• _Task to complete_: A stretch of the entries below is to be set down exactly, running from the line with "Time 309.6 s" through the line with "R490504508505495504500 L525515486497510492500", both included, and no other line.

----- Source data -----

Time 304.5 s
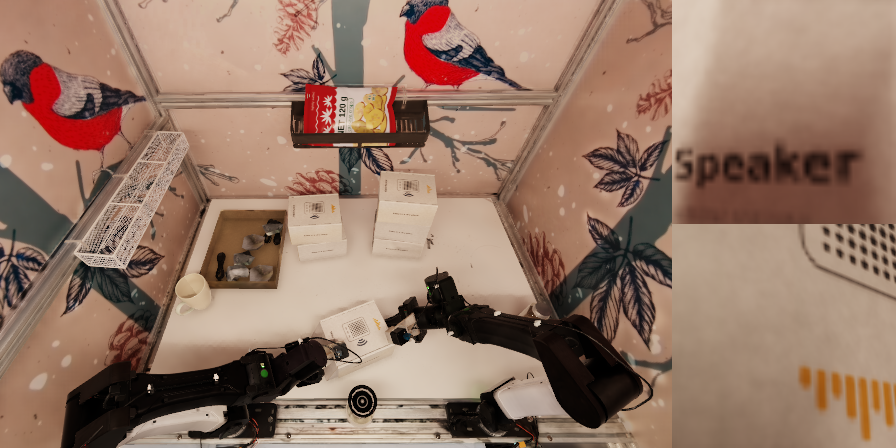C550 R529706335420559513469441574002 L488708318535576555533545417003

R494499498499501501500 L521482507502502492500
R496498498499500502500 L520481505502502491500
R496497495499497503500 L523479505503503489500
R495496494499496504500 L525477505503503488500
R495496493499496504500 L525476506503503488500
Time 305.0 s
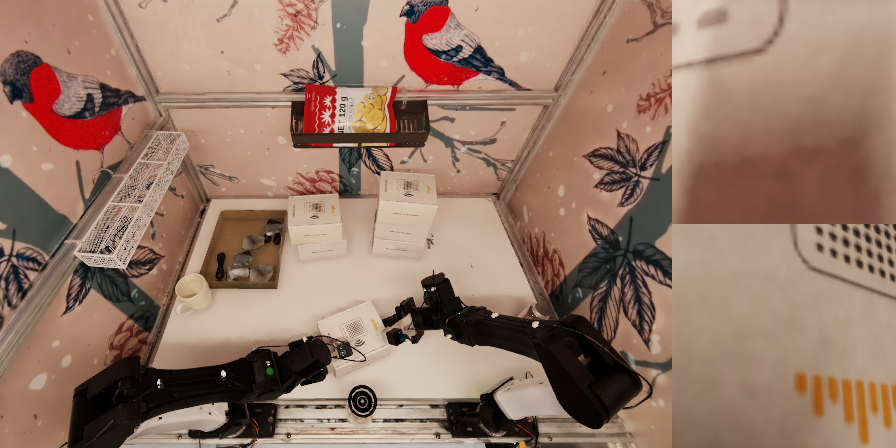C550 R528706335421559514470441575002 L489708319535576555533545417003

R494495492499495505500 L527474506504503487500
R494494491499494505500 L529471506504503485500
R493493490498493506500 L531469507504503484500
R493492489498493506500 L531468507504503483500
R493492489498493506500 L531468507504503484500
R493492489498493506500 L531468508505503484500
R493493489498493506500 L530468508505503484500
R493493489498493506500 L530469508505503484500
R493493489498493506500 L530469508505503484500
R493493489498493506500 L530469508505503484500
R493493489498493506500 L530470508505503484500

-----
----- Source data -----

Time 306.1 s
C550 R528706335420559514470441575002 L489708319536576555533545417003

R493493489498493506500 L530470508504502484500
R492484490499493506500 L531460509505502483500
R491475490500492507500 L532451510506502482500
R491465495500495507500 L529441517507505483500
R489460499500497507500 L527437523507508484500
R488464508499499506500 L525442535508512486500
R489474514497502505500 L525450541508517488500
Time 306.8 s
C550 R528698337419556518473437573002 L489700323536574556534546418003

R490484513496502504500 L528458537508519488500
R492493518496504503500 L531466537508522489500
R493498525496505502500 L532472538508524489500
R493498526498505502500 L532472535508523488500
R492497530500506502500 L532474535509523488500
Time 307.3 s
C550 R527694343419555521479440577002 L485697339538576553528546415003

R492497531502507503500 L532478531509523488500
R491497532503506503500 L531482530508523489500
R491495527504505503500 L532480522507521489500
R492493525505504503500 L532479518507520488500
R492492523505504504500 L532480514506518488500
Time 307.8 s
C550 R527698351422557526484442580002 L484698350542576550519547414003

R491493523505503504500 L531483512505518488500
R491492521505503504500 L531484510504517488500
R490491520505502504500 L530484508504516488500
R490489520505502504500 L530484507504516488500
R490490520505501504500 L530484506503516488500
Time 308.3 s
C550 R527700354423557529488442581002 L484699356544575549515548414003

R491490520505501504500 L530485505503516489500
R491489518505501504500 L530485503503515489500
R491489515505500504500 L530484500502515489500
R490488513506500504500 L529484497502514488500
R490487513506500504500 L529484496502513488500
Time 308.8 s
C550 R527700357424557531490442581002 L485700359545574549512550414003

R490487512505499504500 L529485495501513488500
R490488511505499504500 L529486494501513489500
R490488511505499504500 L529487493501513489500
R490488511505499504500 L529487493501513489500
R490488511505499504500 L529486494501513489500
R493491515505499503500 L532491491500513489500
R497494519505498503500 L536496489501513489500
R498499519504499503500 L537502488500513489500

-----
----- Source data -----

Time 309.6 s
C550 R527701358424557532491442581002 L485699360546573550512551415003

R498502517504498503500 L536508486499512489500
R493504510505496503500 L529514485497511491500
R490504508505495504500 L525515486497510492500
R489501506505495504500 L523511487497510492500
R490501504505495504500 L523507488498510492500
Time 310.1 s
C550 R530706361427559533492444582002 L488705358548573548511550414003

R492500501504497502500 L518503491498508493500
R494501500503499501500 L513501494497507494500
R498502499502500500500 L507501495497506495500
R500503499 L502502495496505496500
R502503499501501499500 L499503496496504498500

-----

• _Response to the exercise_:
Time 309.6 s
C550 R527701358424557532491442581002 L485699360546573550512551415003

R498502517504498503500 L536508486499512489500
R493504510505496503500 L529514485497511491500
R490504508505495504500 L525515486497510492500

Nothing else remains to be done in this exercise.